Since we now do check for correctness, let's add a test that checks that it does what it should:

Test for improved TS version
// Add to previous code

function nonNumericTest() {
  console.log("It should throw an error if passing in non-numeric values");
  try {
    // @ts-ignore
    return add("2", "3");
  } catch (error: any) {
    return error.message;
  }
}

const expected = NonNumericErrorMessage;
const result = nonNumericTest();

if (result === expected) console.log("Test passed!");
else console.log("Test failed!");

And it does!

Coupling and cohesion

Separate your business logic from the infrastructure. We will assume you are using AWS Lambda. In parts of the interwebz you might hear people claiming that you'll need Localstack or something else to "test" Lambda functions. No, that is not correct. We can do things far easier and better.

Again I will take to quoting myself:

A relatively common "misimplementation" is to think of the Lambda handler as the full extent of the function. This is all straightforward in trivial contexts, but we gain a significant improvement by being able to remove the pure setup and boilerplate from the business side of things.

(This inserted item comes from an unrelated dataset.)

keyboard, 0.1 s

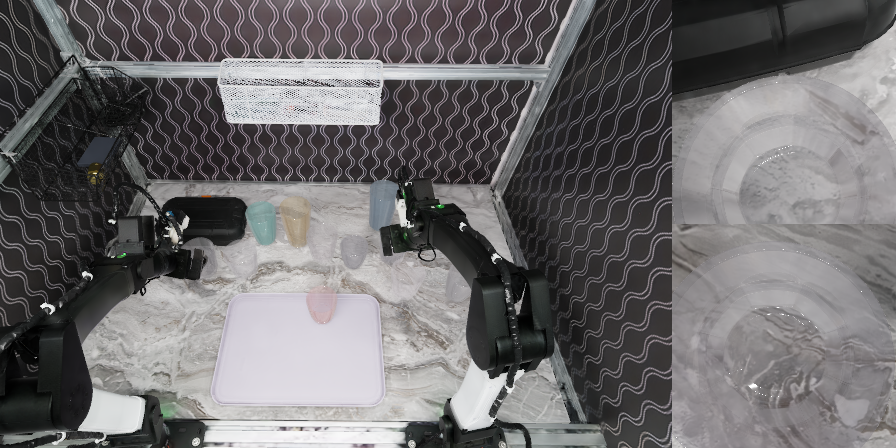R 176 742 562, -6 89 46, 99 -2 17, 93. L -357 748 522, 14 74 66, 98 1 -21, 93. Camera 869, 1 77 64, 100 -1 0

The semantic concept of "handler" is somewhat particular to how we talk about function handlers or event handlers. On a more generic software architecture note, this layer could often be translated into what goes into the "controller" term in the MVC school. I've been known to use the "controller" term and set a dedicated folder in the structure at an earlier stage in my career, but I now refrain from it and go with "adapters" instead, simply as it's an ever wider concept and since we now open for any type of driver of our functions.

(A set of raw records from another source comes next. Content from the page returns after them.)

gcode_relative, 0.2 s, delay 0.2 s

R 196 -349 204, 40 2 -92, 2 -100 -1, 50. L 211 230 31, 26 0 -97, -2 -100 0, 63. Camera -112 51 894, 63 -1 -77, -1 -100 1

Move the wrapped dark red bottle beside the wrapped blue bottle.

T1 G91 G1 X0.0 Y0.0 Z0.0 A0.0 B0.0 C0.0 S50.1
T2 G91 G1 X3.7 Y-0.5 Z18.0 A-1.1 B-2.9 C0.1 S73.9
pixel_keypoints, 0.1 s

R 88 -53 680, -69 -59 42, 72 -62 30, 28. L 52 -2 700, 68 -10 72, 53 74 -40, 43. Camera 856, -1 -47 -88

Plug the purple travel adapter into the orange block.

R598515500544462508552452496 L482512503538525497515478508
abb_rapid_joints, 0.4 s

Domain Driven Microservices on AWS in Practice

To be clear: Failing to separate business logic from the Lambda handler (or any other infrastructure) will put a quick end to testability. You end up having to set up a local stack or emulator just to verify basic functionality. You have almost no reason at all to care about the very first layer—"controller" or "adapter" or whichever nomenclature you prefer—if you know that it does nothing important. Expected things for the adapter to do would be to form the primitive shape of the input to, for example, the use cases (business logic). The use cases, being separated and all, are then completely in your control to test with a conventional unit testing framework to your heart's content.

Inversion of control

Of the SOLID principles, perhaps the D (dependency inversion principle) offers the most power, albeit maybe not at first glance. By relying on abstractions rather than concretions and providing concrete implementations to our objects we can assemble our systems more Lego-like, making principally every object interchangeable. If they are interchangeable, they become testable and mockable (if needed).

In summary

We saw how TypeScript, compared to JavaScript, enforces strictness and makes the surface error for issues smaller. If you primarily work with another language the takeaway should be that strictness is a great quality and makes writing testable code easier as we let the compiler and language work for us. A smaller surface error with less logic is easier to test and typically relates to most conventional notions of code quality too.

This is an area that without a doubt leads me to believe that it is only logical that a developer writes their own tests: It makes for a good litmus test of the structure and design of the code, as well as enforces the verification of the functionality according to expectations. Thus, tests help us write better code or at least qualify the code we wrote against some external force.

Further, by writing both "positive" (happy flow) and "negative" (unhappy flow) tests, we also improved the code itself and made sure we have tests that accurately exercise the code for intended as well as unintended cases. In terms of celestial beings, unhandled exceptions should be treated as Satan – to be avoided at all costs, not by closing our eyes, but by preemptively handling such cases.